Durchflussmessgerät für die Massdurchflussmessung

Massendurchfluss-Regler

Durchflussmessgerät für die Massendurchflussregelung

Flüssigkeits-Durchflussmesser

Durchflussmessgerät für die Messung von Flüssigkeiten

Über unsere Druckmessgeräte

Modernste Technik für den stationären und mobilen Einsatz

Durchflussmessung

Wer sich zum ersten Mal mit dem Bereich Durchflussmessung auseinandersetzt, stellt schnell fest, dass er es durchaus mit einem umfassenden und komplizierten Teilgebiet der Messtechnik zu tun hat. Viele physikalischen Größen und Gesetze gilt es hierbei zu beachten, viele Hürden zu umschiffen. Hier eine physikalisch korrekte Abhandlung über den gesamten Bereich der Durchflussmessung zu schreiben, würde den Rahmen dieses Katalogs sprengen. Vielmehr soll diese Seite dazu dienen, eine grobe Darstellung der Durchfluss-Messtechniken zu vermitteln, eventuelle Fragen zu klären und die von mensaura bevorzugte thermische Massendurchflussmessung näher zu erläutern.
Beim Thema Durchflussmessgerät stößt man unwillkürlich auf die Frage, ob man Massestrom oder Volumenstrom messen soll, sowie auf eine Anzahl an physikalischen Gesetzen, die es dabei zu beachten gibt. Aber weder Robert Boyle, Amedeo Avogadro noch Joseph Louis Gay-Lussac, bzw. deren Gesetze, erleichtern einem die Auswahl. Aber vielleicht können wir das mit einer kurzen Beschreibung der beiden Messmethoden- die bewusst auf Gleichungen und Formeln verzichtet - tun.

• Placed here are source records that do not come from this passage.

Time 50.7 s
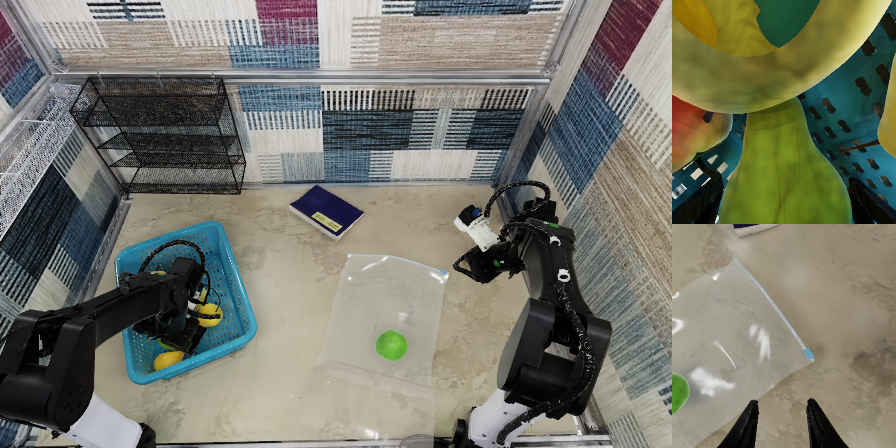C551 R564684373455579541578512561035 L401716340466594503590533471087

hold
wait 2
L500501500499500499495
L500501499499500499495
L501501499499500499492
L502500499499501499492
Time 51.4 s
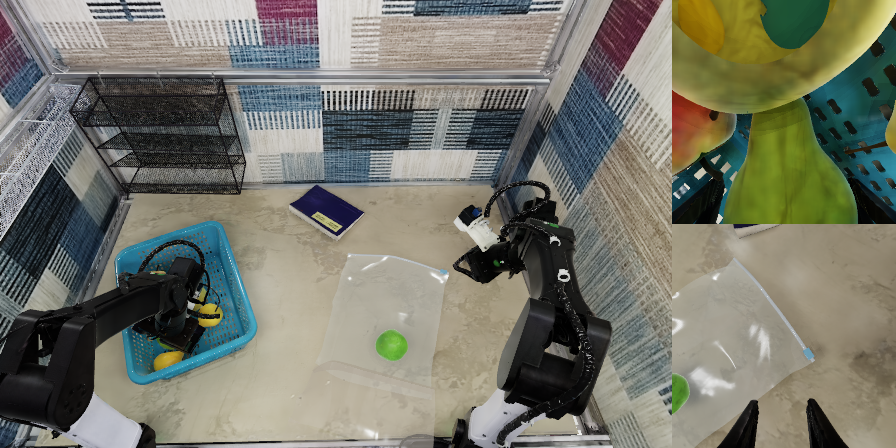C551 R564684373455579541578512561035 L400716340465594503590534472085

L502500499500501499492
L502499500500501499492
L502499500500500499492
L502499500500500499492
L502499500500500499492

Durchflussmessgerät Volumenstrom:

Ein Durchflussmessgerät, das den Volumenstrom misst, misst das Volumen eines bestimmten Mediums pro Zeiteinheit. Gebräuchliche Einheiten sind hier m³/s oder ml/min, gebräuchliche Verfahren sind die Messungen mittels Schwebekörpern oder Wirkdruckverfahren (Messblende, Laminar Flow Element).
Vorteil der Volumenstrommessung ist die Unabhängigkeit der Messung von der Art des Gases.
Nachteil der Volumenstrommessung ist der große Einfluss von Temperatur und Druck auf das Messergebnis. Stellt sich in der Messstrecke eine Temperaturänderung des Mediums ein, so ändert sich der gemessene Durchfluss.
Um aussagekräftige und vergleichbare Messergebnisse zu erhalten, muss man bei der Volumen-strommessung also immer den Druck und die Temperatur berücksichtigen, bzw. rechnet man den gemessenen Volumenstrom auf Normbedingungen um (siehe rechts), um ein korrektes und reproduzierbares Messergebnis zu erhalten.

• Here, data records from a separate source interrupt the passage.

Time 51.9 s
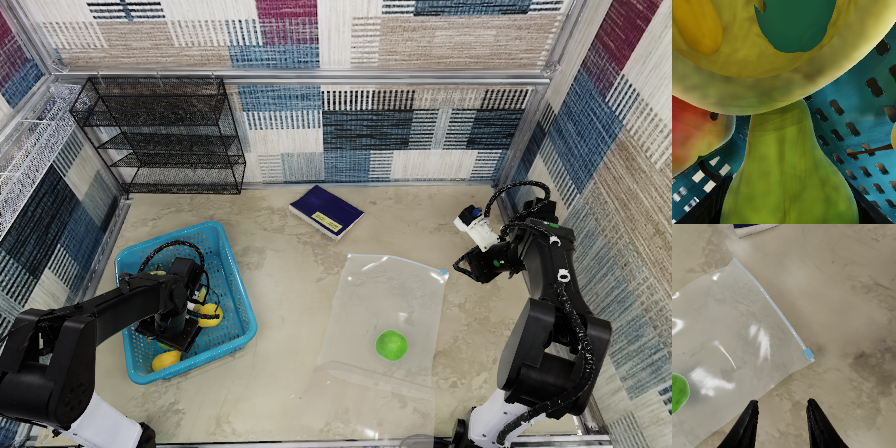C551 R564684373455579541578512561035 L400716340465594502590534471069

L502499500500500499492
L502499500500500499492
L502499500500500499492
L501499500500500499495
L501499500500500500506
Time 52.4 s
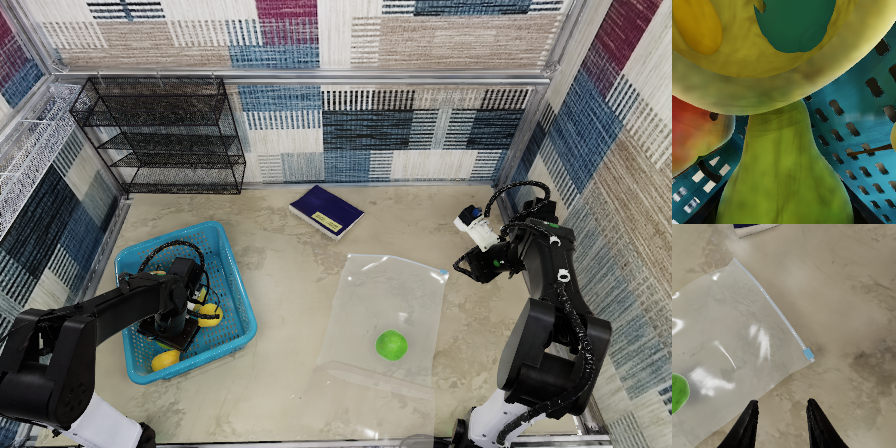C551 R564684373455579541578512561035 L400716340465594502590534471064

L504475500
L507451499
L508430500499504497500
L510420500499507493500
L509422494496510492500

Durchflussmessgerät Massestrom:

Geräte für die Massestrommessung messen die Masse eines Mediums pro Zeiteinheit. Hier kommen hauptsächlich Coriolis- und thermische Massenstrommesser zum Einsatz. Als Einheit würde man also eine Masseneinheit pro Zeiteinheit, zum Beispiel g/min oder Kg/h Stunde erwarten. Allerdings ist es in der Messtechnik gebräuchlich, den Durchfluss in Volumeneinheiten unter Normbedingungen anzugeben (siehe unten).
Vorteil der Massestrommessung ist die Unabhängigkeit des Messergebnisses von Druck- und Temperaturänderungen.
Nachteil der Massestrommessung sind die in vielen Systemen üblichen langen Ansprechzeiten sowie die Tatsache, dass die Art des Gases bekannt sein muss. Bei der Messung von z.B. CO2 auf einem mit Luft kalibriertem Gerät muss das Ergebnis mittels eines Korrekturfaktors umgerechnet werden.

Normbedingungen:

In vielen industriellen Bereichen wird hauptsächlich die in der DIN1343 beschriebene Normbedingung verwendet, nämlich bei 0°C und 1013,25 hPa.
Man erkennt diese Normbedingung oft an einem vor- oder nachgestellten „N“ in der Einheitsangabe, z.B. 200 Nl/min oder 100 mln/min. Eine weitere häufig verwendete Normbedingung (DIN102) beschreibt den Durchfluss in Bezug auf 20°C und 981 hPa und wird oft als Standardliter gekennzeichnet, z.B. 200 sl/h oder 100 mls/min.
Es gibt noch einige weitere Normbedingungen, von denen Sie bei mensaura-Geräten insgesamt sechs verschiedene einstellen können. Diese unterschiedlichen Normbedingungen sorgen zwar auf der einen Seite oft für Verwirrung, auf der anderen Seite ermöglichen sie aber auch die Umrechnung zwischen Volumenstrom und Mas-senstrom.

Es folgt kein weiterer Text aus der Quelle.